- The Washington Times - Friday, May 12, 2006

Economists have long pointed out that relying on oil as a natural resource can be a long-term disaster for a developing nation. The income from exporting petroleum provides cash infusions that can distort a country’s economy and mask structural problems while impeding reform. Petrodollars act like a lethal narcotic: A formerly impoverished country depends on short-term relief from oil profits at the risk of being reduced to an enfeebled addict.

Easy oil income also often promotes dictatorial government by allowing nationalist thugs to buy pricey weapons to threaten neighbors or buy off internal dissent with lavish cash subsidies. Take away oil from Venezuela and Hugo Chavez would be just another failed Fidel Castro. Evo Morales is able to offer the old bankrupt socialism to poverty-stricken Bolivia largely due to the country’s natural gas reserves.

Mexico also suffers from this unhealthy oil-exporting syndrome, as the government uses profits from its inefficient state-run industry to spread around subsidies in lieu of enacting long overdue wealth-creating measures. But worse still, Mexico suffers a double whammy by also receiving between $10 billion and $15 billion annually in remittances from its expatriate population in the United States.

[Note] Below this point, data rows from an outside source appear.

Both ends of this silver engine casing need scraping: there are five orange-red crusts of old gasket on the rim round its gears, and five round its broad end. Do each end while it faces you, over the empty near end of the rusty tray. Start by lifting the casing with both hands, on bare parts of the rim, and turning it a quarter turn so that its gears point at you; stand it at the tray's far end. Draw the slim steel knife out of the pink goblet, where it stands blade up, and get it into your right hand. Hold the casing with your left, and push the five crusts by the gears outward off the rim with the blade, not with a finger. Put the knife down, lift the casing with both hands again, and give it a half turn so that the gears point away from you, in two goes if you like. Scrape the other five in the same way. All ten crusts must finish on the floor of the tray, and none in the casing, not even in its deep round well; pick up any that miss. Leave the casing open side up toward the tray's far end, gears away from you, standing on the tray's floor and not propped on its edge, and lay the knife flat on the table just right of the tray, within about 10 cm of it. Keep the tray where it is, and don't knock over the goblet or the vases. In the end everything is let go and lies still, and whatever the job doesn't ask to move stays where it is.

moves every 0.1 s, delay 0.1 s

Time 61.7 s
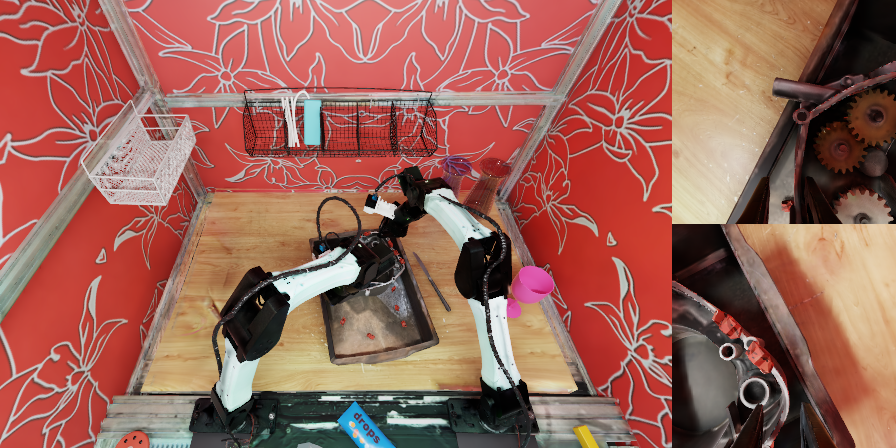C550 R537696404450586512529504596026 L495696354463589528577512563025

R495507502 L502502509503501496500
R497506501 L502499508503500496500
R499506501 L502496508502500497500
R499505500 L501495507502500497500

Exporting its own poor turns out to be about the cash equivalent each day of selling on the open market about a half million barrels of $70 a barrel oil. The muscles of Mexico’s former residents can prove as deleterious as oil derricks to the country’s long-term economic health.

Millions of unemployed Mexicans now depend on money wired from the United States, where low-skill wages are now 9 times higher than in Mexico. On the national level, such subsidies, like oil windfall profits, allow just enough money to hide the government’s failure to promote the proper economic conditions — through the protection of property rights, tax reform, transparent investment laws, modern infrastructure, etc. — that would eventually lead to decent housing and well-paying jobs.

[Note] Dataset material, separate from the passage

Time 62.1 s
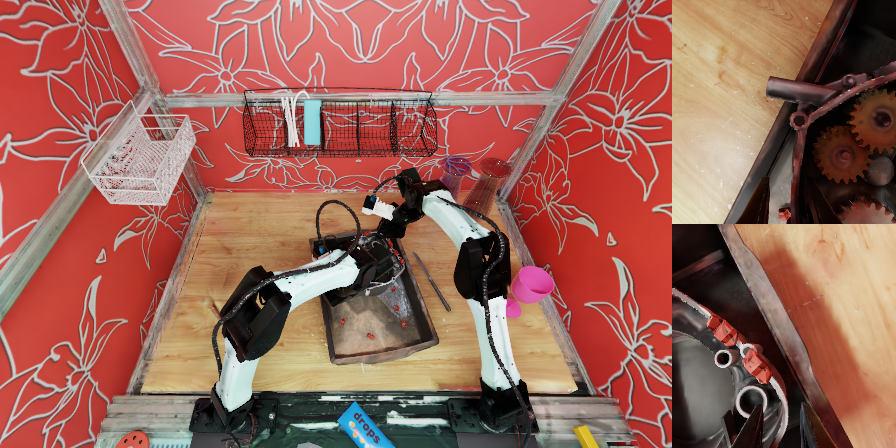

It may be counterintuitive to think checks from hard-working expatriates are pernicious. But for a developing nation, remittances can prove as problematic as the proverbial plight of the lottery winner — sudden, unearned winnings. In short, remittances, along with oil and tourism — not agriculture, engineering, education, manufacturing or finance — prop up an otherwise ailing Mexican economy. This helps explain why half of the country’s 106 million citizens still live in poverty.

The billions of dollars Mexicans in the U.S. send back to their country pose another economic and ethical dilemma. Many illegal aliens in the U.S. allot nearly half their weekly paychecks to relatives in Mexico. But such deductions come right out of the workers’ food, housing and transportation budgets here. So to survive, illegal aliens in the U.S. must endure cheap, substandard and often overcrowded housing. They cannot easily buy their own health care or invest in safe and reliable cars.

Because the United States is a caring nation, the state often intervenes to offer illegal aliens costly entitlements — emergency-room medicine, legal help and subsidized housing and food — that provide some parity to all its residents.

And when aliens are paid in cash — that is, off the books — the problem of remittances only worsens: The beneficiary Mexico still gets help from workers’ pay, while the benefactor United States collects no taxes.

Along with the lack of English, illegal status and insufficient education, remittances explain the poverty of many Mexican aliens in the United States. In the American Southwest, it is now possible to see apartheid communities of Mexican nationals whose standard of living does not meet national norms.

Americans are often blamed for such disparities, as we saw in the recent immigration protests. But the tragedy is more complicated than the failure to offer workers sufficient compensation — especially when such communities are often the recipients of millions in federal dollars to improve schools, roads and police forces that cannot be maintained through customary taxation of local residents.

It might be cruel if remittances somehow come to an end. But it may be even crueler in the long run not to deal with a broken system that facilities such massive transfers — both for millions here in dire need of retaining all their earnings, and millions more in Mexico in more dire need of vast structural reform.

Victor Davis Hanson is a nationally syndicated columnist and a classicist and historian at the Hoover Institution, Stanford University, and author, most recently, of “A War Like No Other: How the Athenians and Spartans Fought the Peloponnesian War.”